= Exercise-induced laryngeal obstruction =

Laryngeal narrowing during exercise

Exercise-induced laryngeal obstruction (EILO) is a transient, reversible narrowing of the larynx during high-intensity exercise. This acts to impair airflow and cause shortness of breath, stridor, and often discomfort in the throat and upper chest. EILO is a prevalent cause of breathing difficulties in young athletic individuals, but is often misdiagnosed as asthma or exercise-induced bronchoconstriction.

==Causes==
EILO may arise because of a relative mechanical 'insufficiency' of the laryngeal structures that should act to maintain glottic patency.
It has been proposed that a narrowing at the laryngeal inlet during the state of high airflow (e.g., when running fast) can cause a pressure drop across the larynx, which then pulls' the laryngeal structures together. The Bernoulli principle states that increasing airflow through a tube creates increasing negative pressures within that tube.
Complex neuromuscular functioning is required to maintain laryngeal opening and allow the larynx to achieve many tasks (i.e., speaking, airway protection, swallowing). Thus, EILO may also arise as a form of neuromuscular failure.

A small heredity study indicated that an autosomal dominant model of inheritance with variable expressivity and reduced penetrance in males may be relevant, because in ten families studied, there was at least one affected person in every generation in which both parents were examined.

Further work is needed to determine if structural deficiencies in the laryngeal tissue of individuals with EILO are present.

==Mechanism==
A narrowing of the supraglottic structures of the larynx typically causes EILO. In severe cases, these structures, called arytenoids, can almost completely close the laryngeal inlet.

In fewer cases, the glottic (i.e., vocal cord) structures close together,, typically during exercise-induced vocal-cord dysfunction.

EILO develops during intense exercise, and closure develops as exercise becomes more intense.

Closure of the voice box during exercise causes increased 'loading' on the breathing system, and the respiratory muscles must work much harder.

==Epidemiology==
The prevalence of EILO in adolescents and young adults appears to be 5–7% in northern Europe, with some indication that EILO may be more prevalent in highly trained athletes.

Some, but not all, studies report a higher female prevalence. Thus, in a study of 94 patients diagnosed using the CLE test, the average age was ~15 years, and 68% were female.

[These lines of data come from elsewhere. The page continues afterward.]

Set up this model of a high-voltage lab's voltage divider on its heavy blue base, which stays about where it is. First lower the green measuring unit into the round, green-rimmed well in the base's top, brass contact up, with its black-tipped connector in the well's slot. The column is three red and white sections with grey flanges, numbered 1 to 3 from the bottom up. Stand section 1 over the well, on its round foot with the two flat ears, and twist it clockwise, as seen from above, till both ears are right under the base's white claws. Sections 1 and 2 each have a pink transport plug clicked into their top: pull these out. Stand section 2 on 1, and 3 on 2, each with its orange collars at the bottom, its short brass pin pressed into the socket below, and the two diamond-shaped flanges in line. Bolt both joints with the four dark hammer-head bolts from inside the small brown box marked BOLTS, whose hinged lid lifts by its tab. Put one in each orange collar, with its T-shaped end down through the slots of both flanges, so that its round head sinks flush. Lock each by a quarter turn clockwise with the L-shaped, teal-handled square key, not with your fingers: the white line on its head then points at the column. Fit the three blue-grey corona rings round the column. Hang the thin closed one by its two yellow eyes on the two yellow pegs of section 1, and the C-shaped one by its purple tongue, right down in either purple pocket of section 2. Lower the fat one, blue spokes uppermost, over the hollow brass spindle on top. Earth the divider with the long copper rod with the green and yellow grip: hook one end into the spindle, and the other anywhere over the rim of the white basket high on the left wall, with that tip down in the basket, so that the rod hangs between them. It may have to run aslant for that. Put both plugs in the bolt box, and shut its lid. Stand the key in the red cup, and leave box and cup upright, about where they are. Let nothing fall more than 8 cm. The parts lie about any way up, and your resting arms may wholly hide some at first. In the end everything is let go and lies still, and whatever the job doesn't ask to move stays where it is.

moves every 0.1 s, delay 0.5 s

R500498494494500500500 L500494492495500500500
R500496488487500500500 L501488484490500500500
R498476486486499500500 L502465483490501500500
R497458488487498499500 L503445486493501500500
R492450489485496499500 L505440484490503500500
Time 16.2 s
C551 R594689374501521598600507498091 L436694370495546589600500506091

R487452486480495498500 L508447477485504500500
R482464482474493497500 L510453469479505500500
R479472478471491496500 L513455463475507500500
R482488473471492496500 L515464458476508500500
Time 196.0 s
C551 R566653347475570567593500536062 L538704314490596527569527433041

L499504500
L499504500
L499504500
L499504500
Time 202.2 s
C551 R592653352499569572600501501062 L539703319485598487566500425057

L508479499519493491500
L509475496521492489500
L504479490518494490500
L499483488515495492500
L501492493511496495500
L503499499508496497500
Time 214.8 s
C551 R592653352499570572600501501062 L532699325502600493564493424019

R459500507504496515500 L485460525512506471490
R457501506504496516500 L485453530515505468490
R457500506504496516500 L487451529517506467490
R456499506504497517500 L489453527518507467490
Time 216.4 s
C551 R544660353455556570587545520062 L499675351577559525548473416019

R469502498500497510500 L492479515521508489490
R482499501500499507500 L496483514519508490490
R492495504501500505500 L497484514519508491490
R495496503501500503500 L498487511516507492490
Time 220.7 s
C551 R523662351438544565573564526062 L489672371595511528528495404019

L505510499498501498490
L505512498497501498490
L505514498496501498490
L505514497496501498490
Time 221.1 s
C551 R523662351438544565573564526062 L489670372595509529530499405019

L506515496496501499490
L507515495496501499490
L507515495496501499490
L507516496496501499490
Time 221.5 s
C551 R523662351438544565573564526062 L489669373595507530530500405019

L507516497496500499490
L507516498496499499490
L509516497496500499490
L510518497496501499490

EILO appears to be a highly prevalent cause of cough and wheeze in athletic individuals and can co-exist with EIB. In one study, of almost 90 athletes with unexplained respiratory symptoms, EILO was present in approximately 30% of athletes, whilst EILO and EIB co-existed in one in ten.

This condition can co-exist with other conditions, including severe asthma.

== Clinical features ==
- Key clinical features often include:
  - Difficulty 'catching a breath'
  - Wheeze or whistling sound; typically when breathing in while exercising hard.
  - Throat or upper chest discomfort
- Symptoms often start to improve from the time of exercise cessation / reducing exercise intensity.
- No improvement with standard asthma medication (e.g., salbutamol, albuterol).

==Diagnosis==

The gold standard for diagnosing EILO is continuous laryngoscopy during exercise tests (CLE-tests). This test involves the placement of a flexible laryngoscope via the nostril, which is then secured in place and held with headgear. It allows continuous visualization of the laryngeal aperture during exercise.
The CLE test can be used during indoor treadmill or cycle-ergometer exercise, while rowing or swimming or exercising outdoors.

The examiner visually evaluates the patient's relative change of the laryngeal inlet throughout the CLE-test. One standard grading system uses four steps (0-3) on the glottic and supraglottic levels, respectively. Grades 0-1 are considered normal, whereas grades 2-3 on either or both levels are consistent with EILO.
There is a need to identify other less invasive means of making a secure diagnosis.

== Treatment ==

The current mainstay of treatment is therapy-based. Specialist breathing techniques, most commonly termed biphasic breathing techniques or EILOBI, are recommended to reduce turbulent inspiratory airflow and thus reduce the chance of laryngeal closure.

Direct laryngeal visualization during exercise to deliver biofeedback has been employed with success.

The place of inspiratory muscle training (IMT) is yet to be defined in EILO therapy.

Surgical treatment with supraglottoplasty has also been utilized with success.

Avoiding unnecessary treatment with asthma inhalers is important.